DOI: 10.1136/bmjment-2026-302626 ISSN: 2755-9734

Leveraging simulation to provide a practical framework for estimating the novel scope of risk of large language models in healthcare

Mark Kalinich, James Luccarelli, John Santa Maria, Frank Moss, John Torous

Background

Large language models (LLMs) are rapidly entering clinical and consumer use, yet their probabilistic outputs have delivered a variety of unsafe user responses. Difficulties in quantifying and mitigating risks posed by LLMs threaten to stall regulatory evaluation and clinical deployment of LLM-based software as a medical device (LLM-SaMD).
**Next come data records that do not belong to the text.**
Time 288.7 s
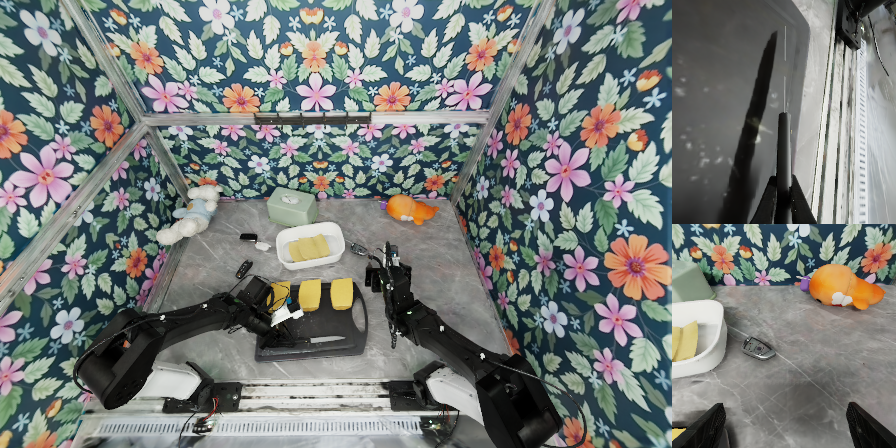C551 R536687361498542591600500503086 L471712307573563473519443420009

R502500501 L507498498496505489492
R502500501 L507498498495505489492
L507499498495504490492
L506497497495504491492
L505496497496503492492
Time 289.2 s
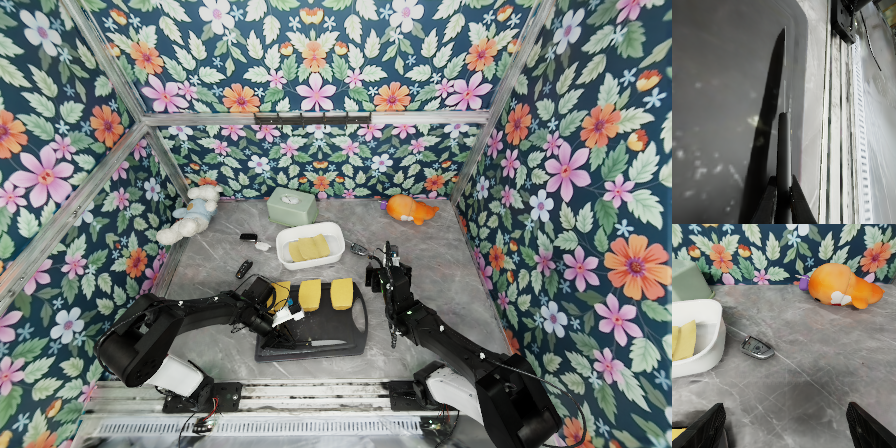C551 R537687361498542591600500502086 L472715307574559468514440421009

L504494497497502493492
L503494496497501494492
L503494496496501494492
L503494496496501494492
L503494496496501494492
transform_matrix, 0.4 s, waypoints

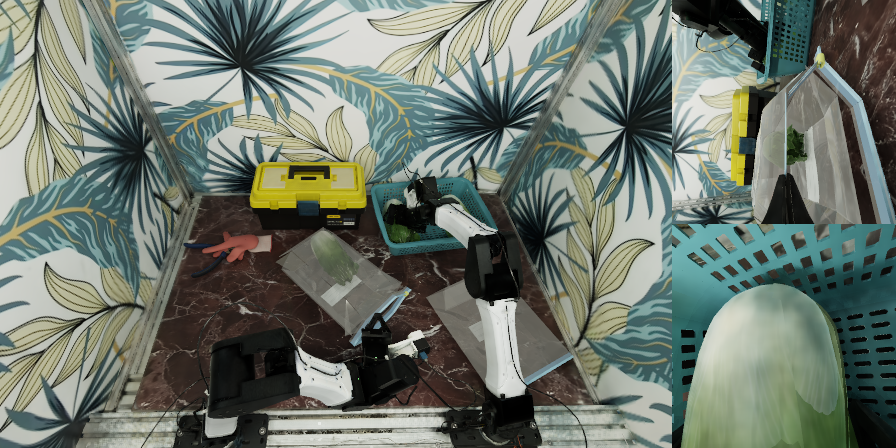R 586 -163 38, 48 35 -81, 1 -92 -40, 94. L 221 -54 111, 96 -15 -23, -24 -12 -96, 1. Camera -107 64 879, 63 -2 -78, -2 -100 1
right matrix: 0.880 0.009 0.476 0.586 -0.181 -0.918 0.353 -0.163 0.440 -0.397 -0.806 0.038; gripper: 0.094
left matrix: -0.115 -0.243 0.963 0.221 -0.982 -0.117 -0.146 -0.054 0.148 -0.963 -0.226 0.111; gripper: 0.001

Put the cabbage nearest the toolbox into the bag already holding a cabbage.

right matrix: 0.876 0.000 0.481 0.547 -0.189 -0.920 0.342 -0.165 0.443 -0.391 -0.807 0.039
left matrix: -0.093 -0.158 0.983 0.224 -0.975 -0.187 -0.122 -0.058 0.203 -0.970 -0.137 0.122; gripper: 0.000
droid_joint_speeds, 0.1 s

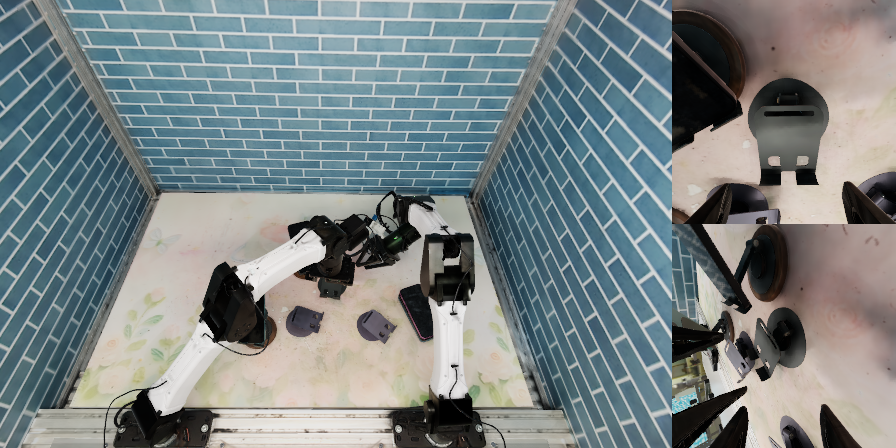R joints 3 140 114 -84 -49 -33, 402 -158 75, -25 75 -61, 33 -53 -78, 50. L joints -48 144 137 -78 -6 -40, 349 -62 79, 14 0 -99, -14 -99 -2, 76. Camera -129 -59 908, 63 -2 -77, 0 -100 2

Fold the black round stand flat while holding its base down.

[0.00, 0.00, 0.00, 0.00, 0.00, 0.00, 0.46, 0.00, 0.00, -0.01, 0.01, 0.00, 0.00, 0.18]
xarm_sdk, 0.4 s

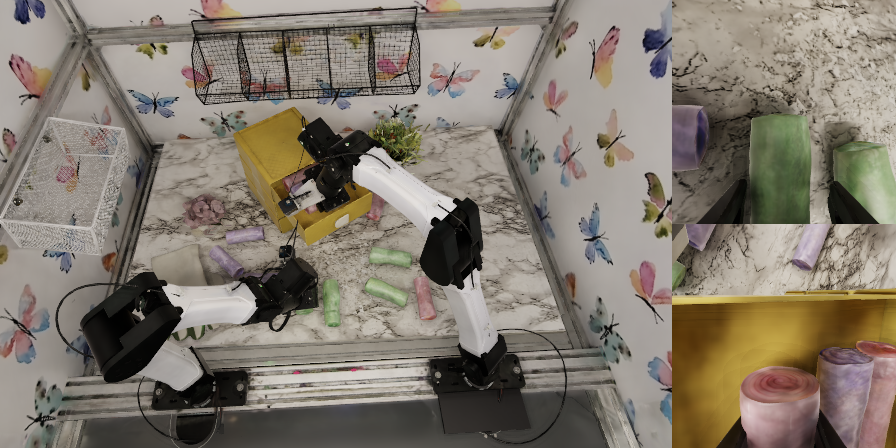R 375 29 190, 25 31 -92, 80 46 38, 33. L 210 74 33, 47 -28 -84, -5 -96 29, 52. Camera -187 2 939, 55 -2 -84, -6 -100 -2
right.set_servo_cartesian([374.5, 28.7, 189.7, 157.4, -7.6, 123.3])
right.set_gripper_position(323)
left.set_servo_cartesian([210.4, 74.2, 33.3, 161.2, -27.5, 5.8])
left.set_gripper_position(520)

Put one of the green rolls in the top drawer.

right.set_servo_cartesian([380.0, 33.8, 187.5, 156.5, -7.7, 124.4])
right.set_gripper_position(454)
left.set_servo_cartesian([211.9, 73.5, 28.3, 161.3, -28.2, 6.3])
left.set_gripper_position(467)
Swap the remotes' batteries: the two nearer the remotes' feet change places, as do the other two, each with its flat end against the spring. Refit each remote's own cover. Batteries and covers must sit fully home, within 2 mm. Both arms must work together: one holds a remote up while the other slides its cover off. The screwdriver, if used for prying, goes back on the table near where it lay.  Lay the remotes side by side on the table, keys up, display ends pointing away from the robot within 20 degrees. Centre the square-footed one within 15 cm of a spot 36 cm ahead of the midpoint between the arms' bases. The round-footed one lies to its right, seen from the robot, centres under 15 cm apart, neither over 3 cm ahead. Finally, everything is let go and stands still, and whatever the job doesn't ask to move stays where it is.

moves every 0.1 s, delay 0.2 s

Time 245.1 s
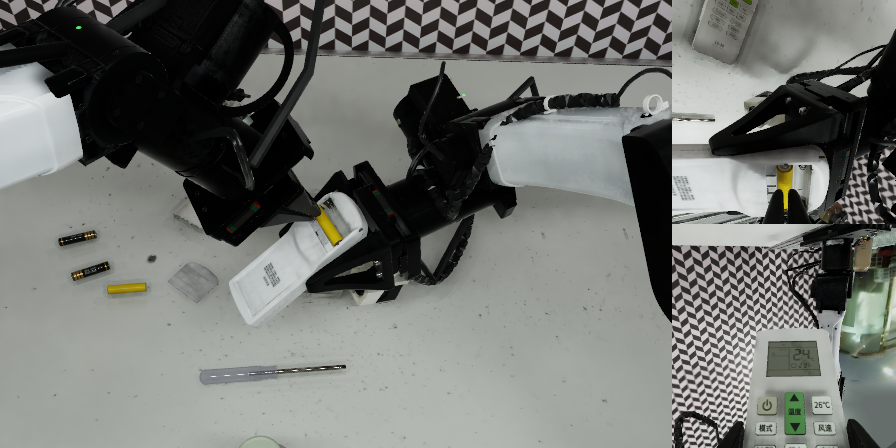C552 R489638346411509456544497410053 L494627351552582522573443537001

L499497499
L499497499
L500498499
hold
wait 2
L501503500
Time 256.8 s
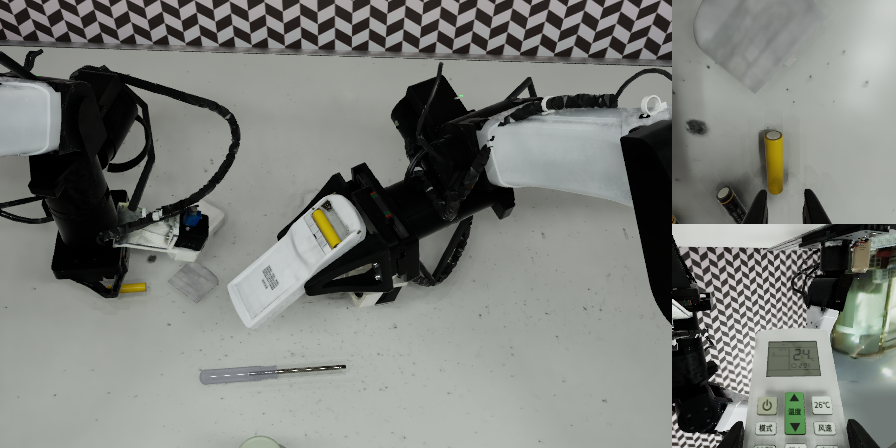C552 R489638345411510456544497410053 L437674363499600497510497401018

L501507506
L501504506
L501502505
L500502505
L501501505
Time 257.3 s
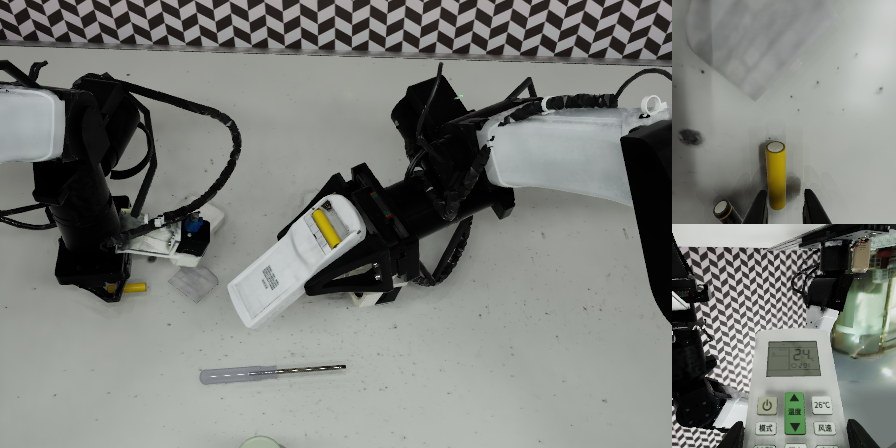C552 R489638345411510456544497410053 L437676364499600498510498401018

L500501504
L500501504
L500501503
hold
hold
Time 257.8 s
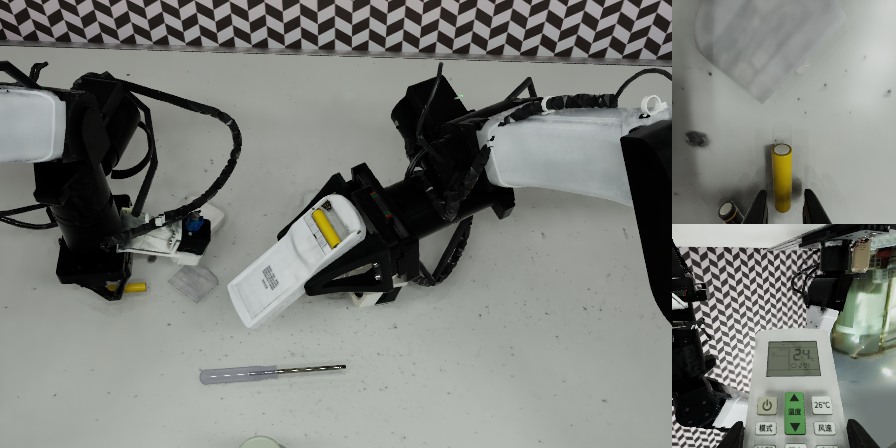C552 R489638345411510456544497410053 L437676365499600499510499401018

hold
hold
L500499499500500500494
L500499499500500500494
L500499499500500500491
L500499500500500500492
Practical approaches are needed to extend existing medical-device regulations to LLM-SaMDs.

Objective

To demonstrate how simulation can extend existing medical-device risk management frameworks for addressing LLM-SaMD-specific risks.

Methods

We implement a simulation-based methodology for estimating LLM-SaMD risk. Fourteen open-source models were evaluated on three safety-classification tasks: suicidal-ideation, therapy-request and therapy-like interaction detection. Synthetic datasets were generated by Gemini 2.5 Pro and evaluated by psychiatrists. Model false-negative rates informed estimates of P 1 , the likelihood that a hazard progresses to a hazardous situation, and P 2 , the likelihood that that situation results in harm.

Findings

LLM success at generating synthetic datasets varied by task, with strong performance for neutral and non-therapeutic content but frequent errors in suicidal-ideation and therapy-like interactions. Performance generally improved with model size. Estimated P 1 values ranged from 1.1×10⁻⁸ to 1.6×10⁻⁴ and P 2 from 4.9×10⁻⁵ to 5.1×10⁻³, spanning four orders of magnitude.

Conclusions

By linking model failure modes to structured pathways to harm, simulation can extend existing medical-device risk frameworks to help address the probabilistic and context-dependent risks of LLM-SaMDs.

Clinical implications

Simulation-based risk estimation offers a practical way to characterise the risk landscape for specific LLM-SaMD, patient population and clinical context combinations.